We want to make a query with DynamoDB to fetch all Files for a specific Project (by ProjectID) with one or multiple Tags (by Tag). In an RDMS this query would be simple with something like:

SELECT * FROM Files JOIN Tags ON Tags.FileID = Files.FileID WHERE Files.ProjectID = ?PROJECT AND Tags.Tag = ?TAG_1 OR ?TAG_2 ...

At the moment, we have the following DynamoDB setup (but it can still be changed):

  • Projects (ProjectID [HashKey], ...)
  • Files (ProjectID [HashKey], FileID [RangeKey], ...)

Please also consider that the number of project entries is huge (between 1000 - 30000) and also the number of files for each project (is between 50 and 100.000) and the query should be really fast.

How can this be achieved using DynamoDB-query, best without using filter expressions since they are applied after data selection?
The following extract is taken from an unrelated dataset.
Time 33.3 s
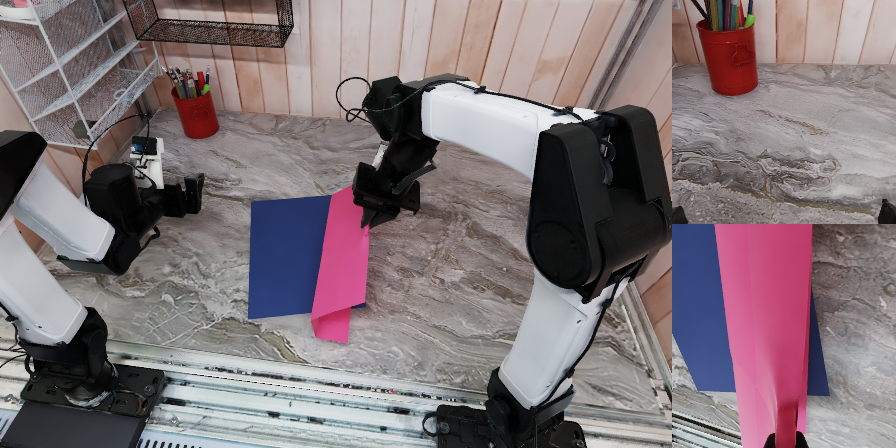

It would be perfect if the table Files could have a StringSet Tags as column but I guess that this cannot be used for an efficient DynamoDB-query (so without using DynamoDB-scan) since DynamoDB-indices can only be of type String, Binary and Number and not of type StringSet? Is this maybe an applicable use case for the Global Secondary Index (GSI)?

2

2 Answers

4
votes

A bit late, just saw this question referenced from another one.

I guess you've went and solved it something like this?

DynamoDB tables

  • Projects (ProjectID [HashKey], ...)
  • Files (ProjectID [HashKey], FileID [RangeKey], ...)
  • Tags (Tag [HashKey], FileID [RangeKey], ProjectID [LSI Sort Key])

On the FileTags, you need the FileID to make the primary key unique, but you can add the ProjectID as a sort key for a Local Secondary Index, so you can search on Tag + ProjectID.

It's some sort of Data Denormalization, but that's what it takes to go NoSQL :-( . E.g. if your File would be switched to another Project, you'll need to update the ProjectID not only on the File, but also on all the Tags.

3
votes

The question is almost three years old, but it's still in the Google result. So if anybody else lands here, maybe the following page from DynamoDB docs can help. Just found it myself and didn't try it yet, but it looks promising. Seems to be newer than the other replies here and shows a nice approach to solve the problem.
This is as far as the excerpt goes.